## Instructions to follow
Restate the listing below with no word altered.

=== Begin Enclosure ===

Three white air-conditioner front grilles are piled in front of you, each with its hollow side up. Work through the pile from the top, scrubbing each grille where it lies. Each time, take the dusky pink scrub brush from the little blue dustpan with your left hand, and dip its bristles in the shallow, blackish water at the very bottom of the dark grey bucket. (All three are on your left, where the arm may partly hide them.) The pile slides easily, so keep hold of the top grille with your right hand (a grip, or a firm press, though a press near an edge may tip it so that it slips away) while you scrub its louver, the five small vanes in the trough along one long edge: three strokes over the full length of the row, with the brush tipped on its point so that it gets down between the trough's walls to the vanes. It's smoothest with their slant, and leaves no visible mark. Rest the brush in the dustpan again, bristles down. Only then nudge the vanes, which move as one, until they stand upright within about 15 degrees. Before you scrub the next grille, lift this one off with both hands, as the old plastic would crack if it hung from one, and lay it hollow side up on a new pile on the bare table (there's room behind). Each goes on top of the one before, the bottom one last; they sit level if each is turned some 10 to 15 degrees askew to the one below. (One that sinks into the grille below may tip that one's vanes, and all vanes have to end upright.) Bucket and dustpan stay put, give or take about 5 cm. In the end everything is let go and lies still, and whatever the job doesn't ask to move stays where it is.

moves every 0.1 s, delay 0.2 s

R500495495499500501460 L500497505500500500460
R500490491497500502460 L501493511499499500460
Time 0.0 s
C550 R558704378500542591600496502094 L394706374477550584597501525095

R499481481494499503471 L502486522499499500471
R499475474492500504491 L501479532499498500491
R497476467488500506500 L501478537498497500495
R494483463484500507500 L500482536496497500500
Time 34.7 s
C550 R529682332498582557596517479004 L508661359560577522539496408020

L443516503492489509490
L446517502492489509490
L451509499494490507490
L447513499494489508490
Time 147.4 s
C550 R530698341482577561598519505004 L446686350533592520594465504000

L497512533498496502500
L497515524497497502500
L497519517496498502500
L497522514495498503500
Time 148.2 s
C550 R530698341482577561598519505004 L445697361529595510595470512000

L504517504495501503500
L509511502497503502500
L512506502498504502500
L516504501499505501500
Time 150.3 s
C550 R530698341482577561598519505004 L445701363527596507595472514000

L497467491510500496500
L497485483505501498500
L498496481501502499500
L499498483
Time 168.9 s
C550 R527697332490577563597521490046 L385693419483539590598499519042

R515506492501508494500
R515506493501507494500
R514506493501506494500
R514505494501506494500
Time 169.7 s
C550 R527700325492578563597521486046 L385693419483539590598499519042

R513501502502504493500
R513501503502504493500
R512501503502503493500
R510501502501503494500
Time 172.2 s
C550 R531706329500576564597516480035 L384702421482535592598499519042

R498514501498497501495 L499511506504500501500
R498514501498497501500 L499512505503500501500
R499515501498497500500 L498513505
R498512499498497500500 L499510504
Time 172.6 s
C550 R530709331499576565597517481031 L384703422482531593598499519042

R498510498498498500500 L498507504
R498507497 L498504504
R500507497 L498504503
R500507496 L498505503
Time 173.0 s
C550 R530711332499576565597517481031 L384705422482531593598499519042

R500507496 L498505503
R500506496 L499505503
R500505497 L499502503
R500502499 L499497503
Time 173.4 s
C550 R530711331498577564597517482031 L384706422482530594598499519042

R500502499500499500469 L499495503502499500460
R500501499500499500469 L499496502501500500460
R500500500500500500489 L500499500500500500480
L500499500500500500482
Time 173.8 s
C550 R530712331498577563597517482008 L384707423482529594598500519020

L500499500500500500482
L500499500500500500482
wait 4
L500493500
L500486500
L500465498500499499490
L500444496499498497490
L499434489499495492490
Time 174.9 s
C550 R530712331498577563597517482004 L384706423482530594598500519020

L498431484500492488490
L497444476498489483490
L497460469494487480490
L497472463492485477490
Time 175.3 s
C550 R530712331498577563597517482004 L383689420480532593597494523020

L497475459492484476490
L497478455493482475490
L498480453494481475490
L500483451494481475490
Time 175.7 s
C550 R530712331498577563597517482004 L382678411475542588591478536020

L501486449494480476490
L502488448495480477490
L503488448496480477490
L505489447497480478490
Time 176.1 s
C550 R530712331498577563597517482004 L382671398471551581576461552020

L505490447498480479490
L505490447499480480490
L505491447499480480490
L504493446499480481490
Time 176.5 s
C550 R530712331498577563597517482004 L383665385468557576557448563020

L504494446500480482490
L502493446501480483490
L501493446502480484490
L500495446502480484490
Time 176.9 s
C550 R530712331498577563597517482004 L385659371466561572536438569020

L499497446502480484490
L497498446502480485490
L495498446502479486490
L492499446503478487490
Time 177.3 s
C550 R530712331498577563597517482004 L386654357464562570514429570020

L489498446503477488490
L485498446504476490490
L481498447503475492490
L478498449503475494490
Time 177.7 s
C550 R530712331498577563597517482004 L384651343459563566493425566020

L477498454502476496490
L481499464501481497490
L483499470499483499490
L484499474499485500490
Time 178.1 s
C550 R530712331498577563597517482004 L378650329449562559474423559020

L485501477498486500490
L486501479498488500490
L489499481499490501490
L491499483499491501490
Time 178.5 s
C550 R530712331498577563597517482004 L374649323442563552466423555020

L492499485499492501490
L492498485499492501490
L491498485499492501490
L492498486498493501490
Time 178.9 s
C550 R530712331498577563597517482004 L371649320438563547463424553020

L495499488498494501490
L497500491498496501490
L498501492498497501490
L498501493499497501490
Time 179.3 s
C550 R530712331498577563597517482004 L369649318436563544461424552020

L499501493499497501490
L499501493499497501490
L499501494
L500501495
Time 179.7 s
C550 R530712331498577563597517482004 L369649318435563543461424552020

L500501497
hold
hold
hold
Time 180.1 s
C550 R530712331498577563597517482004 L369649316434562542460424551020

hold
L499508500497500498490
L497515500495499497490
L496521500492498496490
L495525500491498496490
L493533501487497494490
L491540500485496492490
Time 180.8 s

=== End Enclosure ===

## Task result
Three white air-conditioner front grilles are piled in front of you, each with its hollow side up. Work through the pile from the top, scrubbing each grille where it lies. Each time, take the dusky pink scrub brush from the little blue dustpan with your left hand, and dip its bristles in the shallow, blackish water at the very bottom of the dark grey bucket. (All three are on your left, where the arm may partly hide them.) The pile slides easily, so keep hold of the top grille with your right hand (a grip, or a firm press, though a press near an edge may tip it so that it slips away) while you scrub its louver, the five small vanes in the trough along one long edge: three strokes over the full length of the row, with the brush tipped on its point so that it gets down between the trough's walls to the vanes. It's smoothest with their slant, and leaves no visible mark. Rest the brush in the dustpan again, bristles down. Only then nudge the vanes, which move as one, until they stand upright within about 15 degrees. Before you scrub the next grille, lift this one off with both hands, as the old plastic would crack if it hung from one, and lay it hollow side up on a new pile on the bare table (there's room behind). Each goes on top of the one before, the bottom one last; they sit level if each is turned some 10 to 15 degrees askew to the one below. (One that sinks into the grille below may tip that one's vanes, and all vanes have to end upright.) Bucket and dustpan stay put, give or take about 5 cm. In the end everything is let go and lies still, and whatever the job doesn't ask to move stays where it is.

moves every 0.1 s, delay 0.2 s

R500495495499500501460 L500497505500500500460
R500490491497500502460 L501493511499499500460
Time 0.0 s
C550 R558704378500542591600496502094 L394706374477550584597501525095

R499481481494499503471 L502486522499499500471
R499475474492500504491 L501479532499498500491
R497476467488500506500 L501478537498497500495
R494483463484500507500 L500482536496497500500
Time 34.7 s
C550 R529682332498582557596517479004 L508661359560577522539496408020

L443516503492489509490
L446517502492489509490
L451509499494490507490
L447513499494489508490
Time 147.4 s
C550 R530698341482577561598519505004 L446686350533592520594465504000

L497512533498496502500
L497515524497497502500
L497519517496498502500
L497522514495498503500
Time 148.2 s
C550 R530698341482577561598519505004 L445697361529595510595470512000

L504517504495501503500
L509511502497503502500
L512506502498504502500
L516504501499505501500
Time 150.3 s
C550 R530698341482577561598519505004 L445701363527596507595472514000

L497467491510500496500
L497485483505501498500
L498496481501502499500
L499498483
Time 168.9 s
C550 R527697332490577563597521490046 L385693419483539590598499519042

R515506492501508494500
R515506493501507494500
R514506493501506494500
R514505494501506494500
Time 169.7 s
C550 R527700325492578563597521486046 L385693419483539590598499519042

R513501502502504493500
R513501503502504493500
R512501503502503493500
R510501502501503494500
Time 172.2 s
C550 R531706329500576564597516480035 L384702421482535592598499519042

R498514501498497501495 L499511506504500501500
R498514501498497501500 L499512505503500501500
R499515501498497500500 L498513505
R498512499498497500500 L499510504
Time 172.6 s
C550 R530709331499576565597517481031 L384703422482531593598499519042

R498510498498498500500 L498507504
R498507497 L498504504
R500507497 L498504503
R500507496 L498505503
Time 173.0 s
C550 R530711332499576565597517481031 L384705422482531593598499519042

R500507496 L498505503
R500506496 L499505503
R500505497 L499502503
R500502499 L499497503
Time 173.4 s
C550 R530711331498577564597517482031 L384706422482530594598499519042

R500502499500499500469 L499495503502499500460
R500501499500499500469 L499496502501500500460
R500500500500500500489 L500499500500500500480
L500499500500500500482
Time 173.8 s
C550 R530712331498577563597517482008 L384707423482529594598500519020

L500499500500500500482
L500499500500500500482
wait 4
L500493500
L500486500
L500465498500499499490
L500444496499498497490
L499434489499495492490
Time 174.9 s
C550 R530712331498577563597517482004 L384706423482530594598500519020

L498431484500492488490
L497444476498489483490
L497460469494487480490
L497472463492485477490
Time 175.3 s
C550 R530712331498577563597517482004 L383689420480532593597494523020

L497475459492484476490
L497478455493482475490
L498480453494481475490
L500483451494481475490
Time 175.7 s
C550 R530712331498577563597517482004 L382678411475542588591478536020

L501486449494480476490
L502488448495480477490
L503488448496480477490
L505489447497480478490
Time 176.1 s
C550 R530712331498577563597517482004 L382671398471551581576461552020

L505490447498480479490
L505490447499480480490
L505491447499480480490
L504493446499480481490
Time 176.5 s
C550 R530712331498577563597517482004 L383665385468557576557448563020

L504494446500480482490
L502493446501480483490
L501493446502480484490
L500495446502480484490
Time 176.9 s
C550 R530712331498577563597517482004 L385659371466561572536438569020

L499497446502480484490
L497498446502480485490
L495498446502479486490
L492499446503478487490
Time 177.3 s
C550 R530712331498577563597517482004 L386654357464562570514429570020

L489498446503477488490
L485498446504476490490
L481498447503475492490
L478498449503475494490
Time 177.7 s
C550 R530712331498577563597517482004 L384651343459563566493425566020

L477498454502476496490
L481499464501481497490
L483499470499483499490
L484499474499485500490
Time 178.1 s
C550 R530712331498577563597517482004 L378650329449562559474423559020

L485501477498486500490
L486501479498488500490
L489499481499490501490
L491499483499491501490
Time 178.5 s
C550 R530712331498577563597517482004 L374649323442563552466423555020

L492499485499492501490
L492498485499492501490
L491498485499492501490
L492498486498493501490
Time 178.9 s
C550 R530712331498577563597517482004 L371649320438563547463424553020

L495499488498494501490
L497500491498496501490
L498501492498497501490
L498501493499497501490
Time 179.3 s
C550 R530712331498577563597517482004 L369649318436563544461424552020

L499501493499497501490
L499501493499497501490
L499501494
L500501495
Time 179.7 s
C550 R530712331498577563597517482004 L369649318435563543461424552020

L500501497
hold
hold
hold
Time 180.1 s
C550 R530712331498577563597517482004 L369649316434562542460424551020

hold
L499508500497500498490
L497515500495499497490
L496521500492498496490
L495525500491498496490
L493533501487497494490
L491540500485496492490
Time 180.8 s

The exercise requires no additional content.